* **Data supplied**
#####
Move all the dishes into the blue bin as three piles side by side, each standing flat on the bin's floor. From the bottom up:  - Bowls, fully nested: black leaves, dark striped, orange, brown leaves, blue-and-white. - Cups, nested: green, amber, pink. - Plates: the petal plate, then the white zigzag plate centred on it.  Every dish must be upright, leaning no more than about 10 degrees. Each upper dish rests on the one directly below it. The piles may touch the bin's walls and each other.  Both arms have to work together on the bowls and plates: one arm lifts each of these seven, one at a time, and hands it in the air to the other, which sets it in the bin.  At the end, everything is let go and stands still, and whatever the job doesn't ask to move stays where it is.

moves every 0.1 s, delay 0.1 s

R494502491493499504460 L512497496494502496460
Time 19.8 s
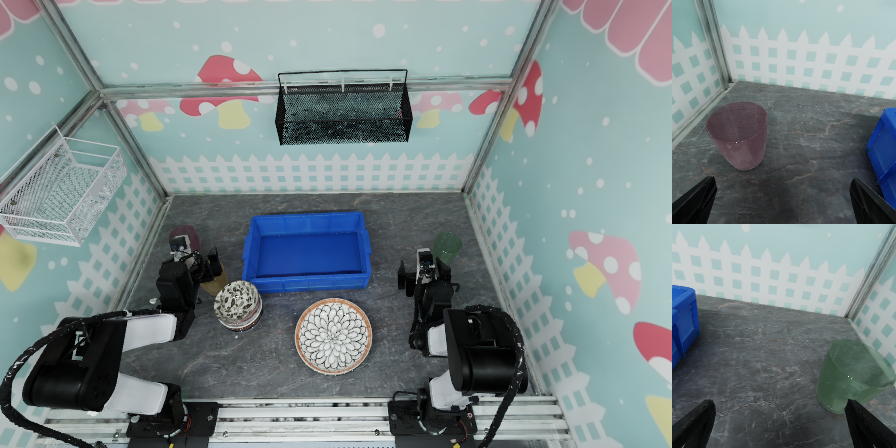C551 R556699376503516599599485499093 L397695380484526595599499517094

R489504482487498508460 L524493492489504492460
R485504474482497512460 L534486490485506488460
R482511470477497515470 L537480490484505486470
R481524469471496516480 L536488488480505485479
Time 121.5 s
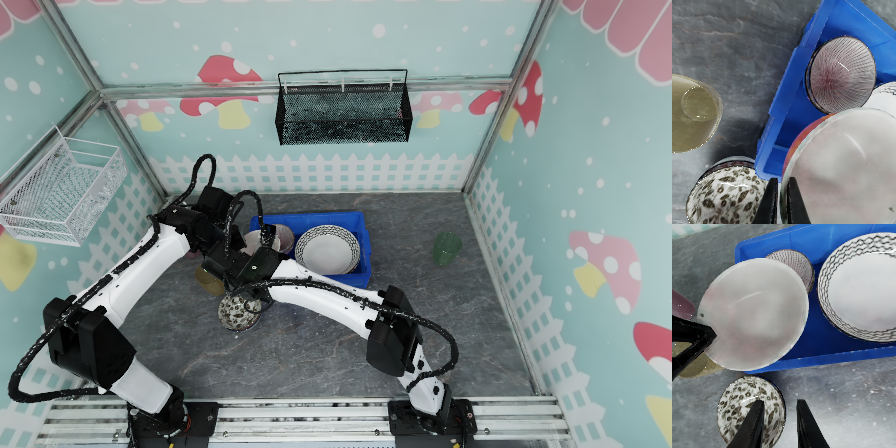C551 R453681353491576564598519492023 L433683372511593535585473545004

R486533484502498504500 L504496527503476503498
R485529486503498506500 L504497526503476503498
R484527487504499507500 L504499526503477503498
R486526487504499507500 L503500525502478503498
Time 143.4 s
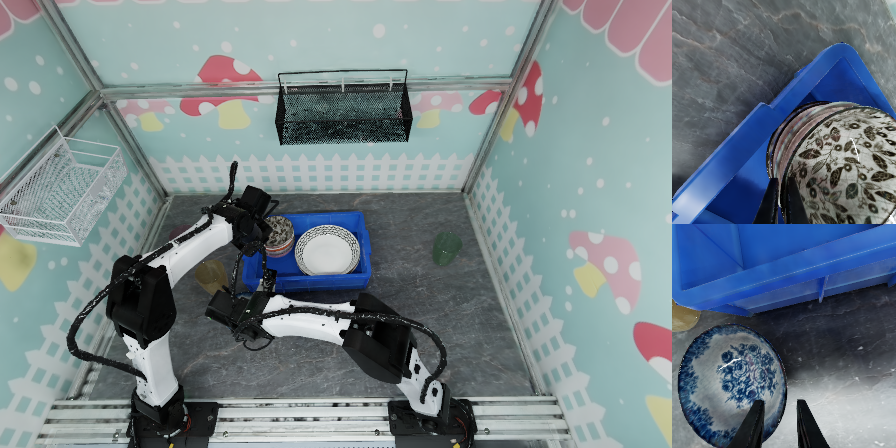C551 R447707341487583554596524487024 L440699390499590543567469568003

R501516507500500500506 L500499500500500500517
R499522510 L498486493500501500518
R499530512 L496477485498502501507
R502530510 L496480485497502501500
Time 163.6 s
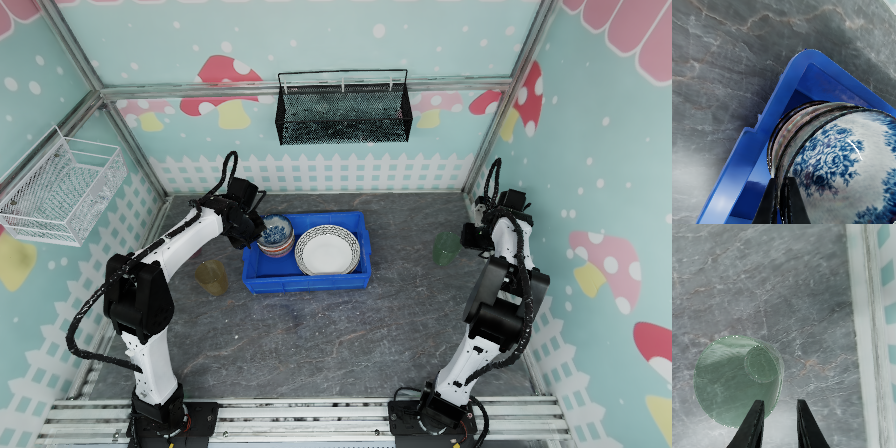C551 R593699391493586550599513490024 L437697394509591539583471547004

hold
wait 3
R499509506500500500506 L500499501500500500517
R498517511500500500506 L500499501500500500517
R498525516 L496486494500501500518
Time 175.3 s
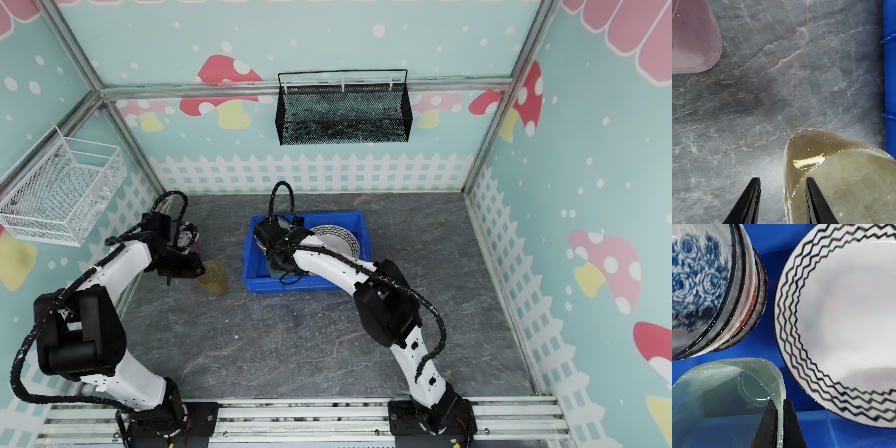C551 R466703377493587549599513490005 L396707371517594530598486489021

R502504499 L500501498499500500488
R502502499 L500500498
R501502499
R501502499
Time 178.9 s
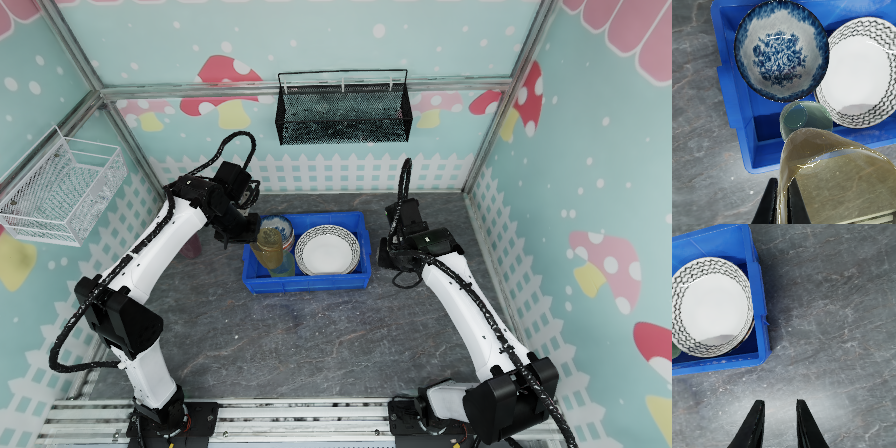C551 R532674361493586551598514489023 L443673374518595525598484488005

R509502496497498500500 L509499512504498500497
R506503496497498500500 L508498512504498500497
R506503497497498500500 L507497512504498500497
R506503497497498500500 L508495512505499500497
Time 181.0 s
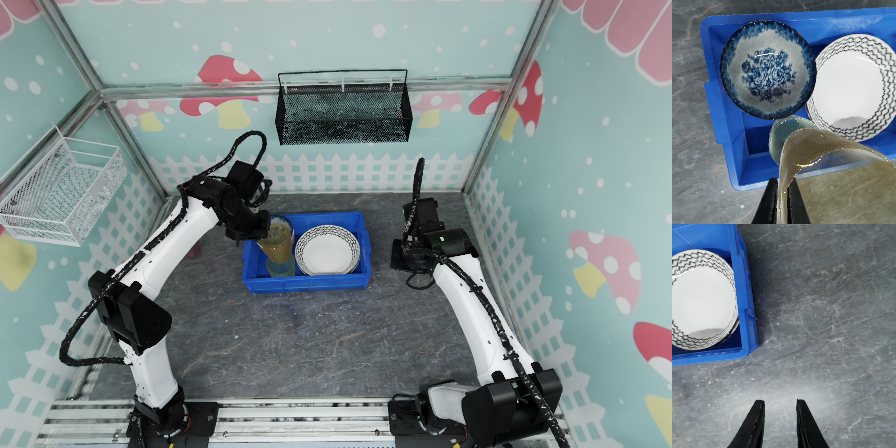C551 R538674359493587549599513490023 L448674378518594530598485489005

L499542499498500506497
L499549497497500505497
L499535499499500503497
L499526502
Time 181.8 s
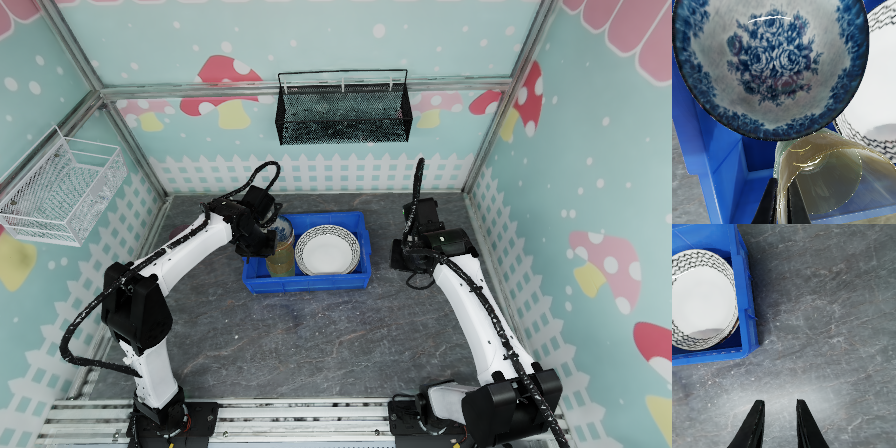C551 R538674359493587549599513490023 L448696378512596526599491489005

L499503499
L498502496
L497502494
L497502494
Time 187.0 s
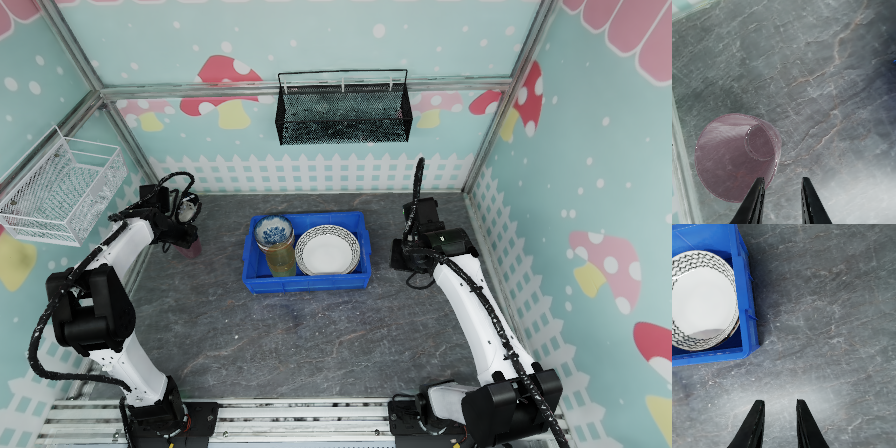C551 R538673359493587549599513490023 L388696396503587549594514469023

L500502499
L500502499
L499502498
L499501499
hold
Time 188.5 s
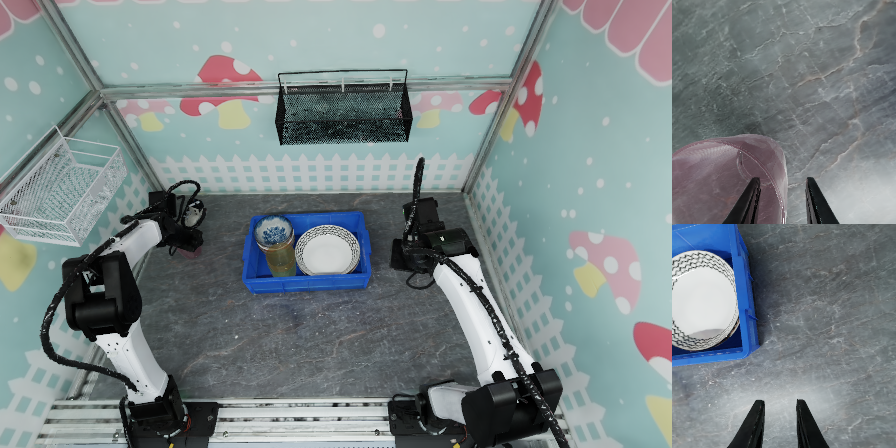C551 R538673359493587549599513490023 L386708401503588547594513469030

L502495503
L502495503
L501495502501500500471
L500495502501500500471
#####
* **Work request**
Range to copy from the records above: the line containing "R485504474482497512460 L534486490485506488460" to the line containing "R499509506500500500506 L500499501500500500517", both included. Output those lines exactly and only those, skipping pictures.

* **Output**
R485504474482497512460 L534486490485506488460
R482511470477497515470 L537480490484505486470
R481524469471496516480 L536488488480505485479
Time 121.5 s
C551 R453681353491576564598519492023 L433683372511593535585473545004

R486533484502498504500 L504496527503476503498
R485529486503498506500 L504497526503476503498
R484527487504499507500 L504499526503477503498
R486526487504499507500 L503500525502478503498
Time 143.4 s
C551 R447707341487583554596524487024 L440699390499590543567469568003

R501516507500500500506 L500499500500500500517
R499522510 L498486493500501500518
R499530512 L496477485498502501507
R502530510 L496480485497502501500
Time 163.6 s
C551 R593699391493586550599513490024 L437697394509591539583471547004

hold
wait 3
R499509506500500500506 L500499501500500500517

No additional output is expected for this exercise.